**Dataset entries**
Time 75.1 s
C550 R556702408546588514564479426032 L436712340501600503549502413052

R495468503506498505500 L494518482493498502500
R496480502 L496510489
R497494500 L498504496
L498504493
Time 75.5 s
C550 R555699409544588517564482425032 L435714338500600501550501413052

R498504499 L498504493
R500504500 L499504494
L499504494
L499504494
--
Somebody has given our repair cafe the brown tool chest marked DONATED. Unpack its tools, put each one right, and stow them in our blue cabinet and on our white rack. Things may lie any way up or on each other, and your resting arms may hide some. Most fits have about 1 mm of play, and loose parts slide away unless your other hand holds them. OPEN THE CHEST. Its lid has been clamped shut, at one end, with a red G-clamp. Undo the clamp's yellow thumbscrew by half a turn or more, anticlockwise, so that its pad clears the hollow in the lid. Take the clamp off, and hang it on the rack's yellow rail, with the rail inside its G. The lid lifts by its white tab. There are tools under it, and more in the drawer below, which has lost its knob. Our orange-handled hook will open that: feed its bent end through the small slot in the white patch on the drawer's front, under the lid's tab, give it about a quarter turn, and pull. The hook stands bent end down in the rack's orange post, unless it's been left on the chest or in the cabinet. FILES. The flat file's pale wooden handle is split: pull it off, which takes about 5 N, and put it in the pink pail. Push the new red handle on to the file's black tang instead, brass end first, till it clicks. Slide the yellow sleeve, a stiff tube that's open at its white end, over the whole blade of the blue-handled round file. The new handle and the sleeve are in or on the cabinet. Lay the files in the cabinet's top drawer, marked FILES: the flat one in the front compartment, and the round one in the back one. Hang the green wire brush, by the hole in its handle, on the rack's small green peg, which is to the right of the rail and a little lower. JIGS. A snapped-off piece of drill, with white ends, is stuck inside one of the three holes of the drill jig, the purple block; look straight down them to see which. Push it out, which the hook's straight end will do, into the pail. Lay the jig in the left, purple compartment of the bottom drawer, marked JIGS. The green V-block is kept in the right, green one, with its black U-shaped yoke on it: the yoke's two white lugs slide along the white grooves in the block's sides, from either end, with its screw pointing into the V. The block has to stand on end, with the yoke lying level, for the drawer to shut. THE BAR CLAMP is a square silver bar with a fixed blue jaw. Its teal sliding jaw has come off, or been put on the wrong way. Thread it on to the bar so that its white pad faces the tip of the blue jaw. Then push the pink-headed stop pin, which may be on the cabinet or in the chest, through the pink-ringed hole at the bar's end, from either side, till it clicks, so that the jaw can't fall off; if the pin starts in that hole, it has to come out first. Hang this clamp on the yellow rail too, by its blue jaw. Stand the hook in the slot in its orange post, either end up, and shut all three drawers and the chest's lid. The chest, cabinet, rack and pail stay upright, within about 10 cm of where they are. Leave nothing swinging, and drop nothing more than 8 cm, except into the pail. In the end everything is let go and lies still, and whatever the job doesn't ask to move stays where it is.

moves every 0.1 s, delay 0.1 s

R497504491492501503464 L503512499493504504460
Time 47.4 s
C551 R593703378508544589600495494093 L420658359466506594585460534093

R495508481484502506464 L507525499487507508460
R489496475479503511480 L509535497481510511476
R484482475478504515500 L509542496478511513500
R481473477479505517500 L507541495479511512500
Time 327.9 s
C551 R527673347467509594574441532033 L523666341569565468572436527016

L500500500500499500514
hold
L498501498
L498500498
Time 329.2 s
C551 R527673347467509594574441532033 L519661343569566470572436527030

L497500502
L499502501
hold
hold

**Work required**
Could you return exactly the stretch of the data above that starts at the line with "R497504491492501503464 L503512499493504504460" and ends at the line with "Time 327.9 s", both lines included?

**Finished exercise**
R497504491492501503464 L503512499493504504460
Time 47.4 s
C551 R593703378508544589600495494093 L420658359466506594585460534093

R495508481484502506464 L507525499487507508460
R489496475479503511480 L509535497481510511476
R484482475478504515500 L509542496478511513500
R481473477479505517500 L507541495479511512500
Time 327.9 s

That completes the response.